Good point. It was for debugging only, I will remove it.
>>+
>>+ desc_addr = rte_vhost_gpa_to_vva(dev->mem, desc->addr);
>
>You should use vhost_iova_to_vva() here and everywhere else, otherwise
>you break IOMMU support.
Yes, I'll change it.
>>+ if (unlikely(!desc_addr))
>>+ return -1;
>>+
>>+ if (virtio_net_with_host_offload(dev)) {
>>+ hdr = (struct virtio_net_hdr *)((uintptr_t)desc_addr);
>>+ rte_prefetch0(hdr);
>>+ }
>>+
>>+ /*
>>+ * A virtio driver normally uses at least 2 desc buffers
>>+ * for Tx: the first for storing the header, and others
>>+ * for storing the data.
>>+ */
>>+ if (likely((desc->len == dev->vhost_hlen) &&
>>+ (desc->flags & VRING_DESC_F_NEXT) != 0)) {
>>+ if ((++vq->last_used_idx & (vq->size - 1)) == 0)
>>+ toggle_wrap_counter(vq);
>>+
>>+ desc = &descs[vq->last_used_idx & (vq->size - 1)];
>>+
>>+ if (unlikely(desc->flags & VRING_DESC_F_INDIRECT))
>>+ rte_panic("INDIRECT not supported yet");
>Ditto.
>
>>+
>>+ desc_addr = rte_vhost_gpa_to_vva(dev->mem, desc->addr);
>>+ if (unlikely(!desc_addr))
>>+ return -1;
>>+
>>+ desc_offset = 0;
>>+ desc_avail = desc->len;
>>+ } else {
>>+ desc_avail = desc->len - dev->vhost_hlen;
>>+ desc_offset = dev->vhost_hlen;
>>+ }
>>+
>>+ rte_prefetch0((void *)(uintptr_t)(desc_addr + desc_offset));
>>+
>>+ PRINT_PACKET(dev, (uintptr_t)(desc_addr + desc_offset), desc_avail, 0);
>>+
>>+ mbuf_offset = 0;
>>+ mbuf_avail = m->buf_len - RTE_PKTMBUF_HEADROOM;
>>+ while (1) {
>>+ uint64_t hpa;
>>+
>>+ cpy_len = RTE_MIN(desc_avail, mbuf_avail);
>>+
>>+ /*
>>+ * A desc buf might across two host physical pages that are
>>+ * not continuous.
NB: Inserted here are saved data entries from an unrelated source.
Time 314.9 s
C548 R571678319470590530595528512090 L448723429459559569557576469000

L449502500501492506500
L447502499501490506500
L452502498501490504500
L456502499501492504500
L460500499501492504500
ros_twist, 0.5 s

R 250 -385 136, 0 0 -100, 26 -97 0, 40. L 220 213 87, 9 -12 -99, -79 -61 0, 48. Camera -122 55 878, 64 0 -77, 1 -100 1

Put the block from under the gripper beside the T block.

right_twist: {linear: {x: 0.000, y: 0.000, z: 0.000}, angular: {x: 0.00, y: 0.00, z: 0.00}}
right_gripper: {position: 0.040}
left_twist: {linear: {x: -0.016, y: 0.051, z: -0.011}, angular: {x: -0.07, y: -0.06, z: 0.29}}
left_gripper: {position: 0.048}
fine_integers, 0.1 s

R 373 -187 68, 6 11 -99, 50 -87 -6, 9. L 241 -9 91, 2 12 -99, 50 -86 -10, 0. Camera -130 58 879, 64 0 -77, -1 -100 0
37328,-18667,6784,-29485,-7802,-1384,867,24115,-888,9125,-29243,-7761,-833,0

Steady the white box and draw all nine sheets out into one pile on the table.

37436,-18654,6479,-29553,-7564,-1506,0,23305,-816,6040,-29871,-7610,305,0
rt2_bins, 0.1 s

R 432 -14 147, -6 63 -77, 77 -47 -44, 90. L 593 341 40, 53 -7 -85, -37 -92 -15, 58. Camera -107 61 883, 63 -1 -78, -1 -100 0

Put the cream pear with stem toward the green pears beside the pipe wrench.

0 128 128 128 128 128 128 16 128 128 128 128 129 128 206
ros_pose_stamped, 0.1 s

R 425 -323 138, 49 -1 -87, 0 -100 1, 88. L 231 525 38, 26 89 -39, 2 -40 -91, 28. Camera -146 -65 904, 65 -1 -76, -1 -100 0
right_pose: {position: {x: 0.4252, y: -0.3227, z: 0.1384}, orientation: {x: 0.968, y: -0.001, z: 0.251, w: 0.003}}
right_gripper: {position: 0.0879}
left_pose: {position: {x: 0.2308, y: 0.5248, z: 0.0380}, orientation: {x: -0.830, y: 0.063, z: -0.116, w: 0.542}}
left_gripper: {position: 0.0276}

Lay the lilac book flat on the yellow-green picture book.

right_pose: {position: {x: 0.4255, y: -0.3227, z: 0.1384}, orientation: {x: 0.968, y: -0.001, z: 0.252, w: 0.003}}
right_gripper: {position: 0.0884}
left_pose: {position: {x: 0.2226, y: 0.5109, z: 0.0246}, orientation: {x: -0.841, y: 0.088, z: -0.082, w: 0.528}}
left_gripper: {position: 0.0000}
In such case (gpa_to_hpa returns 0), data
>>+ * will be copied even though zero copy is enabled.
>>+ */
>>+ if (unlikely(dev->dequeue_zero_copy && (hpa = gpa_to_hpa(dev,
>>+ desc->addr + desc_offset, cpy_len)))) {
>>+ cur->data_len = cpy_len;
>>+ cur->data_off = 0;
>>+ cur->buf_addr = (void *)(uintptr_t)desc_addr;
>>+ cur->buf_physaddr = hpa;
>>+
>>+ /*
>>+ * In zero copy mode, one mbuf can only reference data
>>+ * for one or partial of one desc buff.
>>+ */
>>+ mbuf_avail = cpy_len;
>>+ } else {
>>+ rte_memcpy(rte_pktmbuf_mtod_offset(cur, void *,
>>+ mbuf_offset),
>>+ (void *)((uintptr_t)(desc_addr + desc_offset)),
>>+ cpy_len);
>>+ }
>>+
>>+ mbuf_avail -= cpy_len;
>>+ mbuf_offset += cpy_len;
>>+ desc_avail -= cpy_len;
>>+ desc_offset += cpy_len;
>>+
>>+ /* This desc reaches to its end, get the next one */
>>+ if (desc_avail == 0) {
>>+ if ((desc->flags & VRING_DESC_F_NEXT) == 0)
>>+ break;
>>+
>>+ if ((++vq->last_used_idx & (vq->size - 1)) == 0)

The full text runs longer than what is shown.